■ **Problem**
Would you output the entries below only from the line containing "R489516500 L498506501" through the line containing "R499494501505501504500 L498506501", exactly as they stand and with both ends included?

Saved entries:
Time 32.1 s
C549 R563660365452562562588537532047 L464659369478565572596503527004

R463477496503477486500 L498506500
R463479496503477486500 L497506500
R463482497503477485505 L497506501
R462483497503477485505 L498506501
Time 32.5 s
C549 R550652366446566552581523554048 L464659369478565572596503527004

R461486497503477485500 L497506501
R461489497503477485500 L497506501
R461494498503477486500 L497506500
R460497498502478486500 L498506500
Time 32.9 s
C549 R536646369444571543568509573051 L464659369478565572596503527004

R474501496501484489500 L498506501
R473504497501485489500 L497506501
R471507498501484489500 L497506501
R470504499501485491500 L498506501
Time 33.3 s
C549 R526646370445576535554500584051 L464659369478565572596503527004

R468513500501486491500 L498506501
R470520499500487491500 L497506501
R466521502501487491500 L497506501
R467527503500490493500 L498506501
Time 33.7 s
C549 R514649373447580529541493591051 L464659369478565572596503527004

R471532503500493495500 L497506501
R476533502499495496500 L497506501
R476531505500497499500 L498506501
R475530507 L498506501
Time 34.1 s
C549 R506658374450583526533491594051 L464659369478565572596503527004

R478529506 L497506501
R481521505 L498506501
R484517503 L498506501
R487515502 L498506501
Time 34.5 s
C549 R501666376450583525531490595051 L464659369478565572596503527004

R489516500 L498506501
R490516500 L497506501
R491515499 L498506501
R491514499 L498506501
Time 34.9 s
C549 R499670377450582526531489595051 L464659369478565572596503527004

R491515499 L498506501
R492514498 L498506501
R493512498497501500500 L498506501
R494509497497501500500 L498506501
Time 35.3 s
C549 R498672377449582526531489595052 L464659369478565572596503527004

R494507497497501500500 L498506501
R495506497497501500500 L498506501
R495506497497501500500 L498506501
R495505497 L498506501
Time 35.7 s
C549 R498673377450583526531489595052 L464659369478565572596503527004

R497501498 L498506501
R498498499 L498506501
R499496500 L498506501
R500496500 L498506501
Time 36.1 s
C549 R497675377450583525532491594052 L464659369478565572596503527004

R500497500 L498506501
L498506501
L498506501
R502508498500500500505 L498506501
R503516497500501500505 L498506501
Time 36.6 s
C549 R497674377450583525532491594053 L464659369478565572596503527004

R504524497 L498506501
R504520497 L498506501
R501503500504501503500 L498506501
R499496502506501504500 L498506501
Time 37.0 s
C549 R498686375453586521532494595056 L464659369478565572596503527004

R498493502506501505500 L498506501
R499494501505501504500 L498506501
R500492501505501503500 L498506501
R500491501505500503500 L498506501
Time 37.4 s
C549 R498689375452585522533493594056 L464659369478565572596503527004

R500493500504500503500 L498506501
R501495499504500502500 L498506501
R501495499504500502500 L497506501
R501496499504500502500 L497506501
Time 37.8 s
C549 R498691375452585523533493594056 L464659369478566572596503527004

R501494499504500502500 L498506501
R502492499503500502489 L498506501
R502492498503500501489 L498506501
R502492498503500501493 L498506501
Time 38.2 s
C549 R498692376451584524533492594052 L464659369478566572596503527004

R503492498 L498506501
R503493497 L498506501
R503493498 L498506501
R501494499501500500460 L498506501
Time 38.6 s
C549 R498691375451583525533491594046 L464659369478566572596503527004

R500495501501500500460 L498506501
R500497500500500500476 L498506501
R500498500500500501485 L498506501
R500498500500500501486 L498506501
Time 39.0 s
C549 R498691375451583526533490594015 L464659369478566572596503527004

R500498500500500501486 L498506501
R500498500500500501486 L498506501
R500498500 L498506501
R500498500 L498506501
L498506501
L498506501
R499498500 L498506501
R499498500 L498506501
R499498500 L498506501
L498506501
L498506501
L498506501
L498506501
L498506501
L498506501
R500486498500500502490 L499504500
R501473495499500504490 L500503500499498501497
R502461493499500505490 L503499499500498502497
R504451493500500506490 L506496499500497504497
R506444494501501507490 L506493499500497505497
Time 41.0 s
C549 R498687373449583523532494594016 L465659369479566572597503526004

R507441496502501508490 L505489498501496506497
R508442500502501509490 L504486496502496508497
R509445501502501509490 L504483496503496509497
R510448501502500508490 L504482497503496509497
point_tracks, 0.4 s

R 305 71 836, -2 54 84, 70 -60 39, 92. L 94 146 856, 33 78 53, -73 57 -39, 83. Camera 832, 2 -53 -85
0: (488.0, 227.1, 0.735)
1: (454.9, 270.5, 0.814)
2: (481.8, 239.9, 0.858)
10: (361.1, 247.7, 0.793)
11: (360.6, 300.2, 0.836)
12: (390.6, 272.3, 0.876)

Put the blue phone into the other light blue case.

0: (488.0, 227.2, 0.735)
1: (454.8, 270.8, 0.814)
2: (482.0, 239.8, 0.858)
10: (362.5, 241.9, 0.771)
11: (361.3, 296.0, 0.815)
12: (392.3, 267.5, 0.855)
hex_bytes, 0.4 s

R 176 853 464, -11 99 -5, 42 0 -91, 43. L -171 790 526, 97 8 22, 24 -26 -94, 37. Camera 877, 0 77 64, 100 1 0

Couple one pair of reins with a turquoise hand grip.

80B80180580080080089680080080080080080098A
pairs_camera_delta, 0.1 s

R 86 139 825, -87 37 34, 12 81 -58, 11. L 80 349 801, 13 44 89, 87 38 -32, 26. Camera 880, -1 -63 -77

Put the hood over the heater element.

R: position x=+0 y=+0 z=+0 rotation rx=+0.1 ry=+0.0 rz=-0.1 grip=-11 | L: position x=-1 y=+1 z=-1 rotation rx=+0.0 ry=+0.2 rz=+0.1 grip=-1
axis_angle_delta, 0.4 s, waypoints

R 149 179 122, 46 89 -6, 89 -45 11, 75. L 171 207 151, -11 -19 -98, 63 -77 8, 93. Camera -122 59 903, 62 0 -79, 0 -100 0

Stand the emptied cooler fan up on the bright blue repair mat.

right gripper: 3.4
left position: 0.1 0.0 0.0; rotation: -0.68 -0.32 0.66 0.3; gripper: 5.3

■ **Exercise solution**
R489516500 L498506501
R490516500 L497506501
R491515499 L498506501
R491514499 L498506501
Time 34.9 s
C549 R499670377450582526531489595051 L464659369478565572596503527004

R491515499 L498506501
R492514498 L498506501
R493512498497501500500 L498506501
R494509497497501500500 L498506501
Time 35.3 s
C549 R498672377449582526531489595052 L464659369478565572596503527004

R494507497497501500500 L498506501
R495506497497501500500 L498506501
R495506497497501500500 L498506501
R495505497 L498506501
Time 35.7 s
C549 R498673377450583526531489595052 L464659369478565572596503527004

R497501498 L498506501
R498498499 L498506501
R499496500 L498506501
R500496500 L498506501
Time 36.1 s
C549 R497675377450583525532491594052 L464659369478565572596503527004

R500497500 L498506501
L498506501
L498506501
R502508498500500500505 L498506501
R503516497500501500505 L498506501
Time 36.6 s
C549 R497674377450583525532491594053 L464659369478565572596503527004

R504524497 L498506501
R504520497 L498506501
R501503500504501503500 L498506501
R499496502506501504500 L498506501
Time 37.0 s
C549 R498686375453586521532494595056 L464659369478565572596503527004

R498493502506501505500 L498506501
R499494501505501504500 L498506501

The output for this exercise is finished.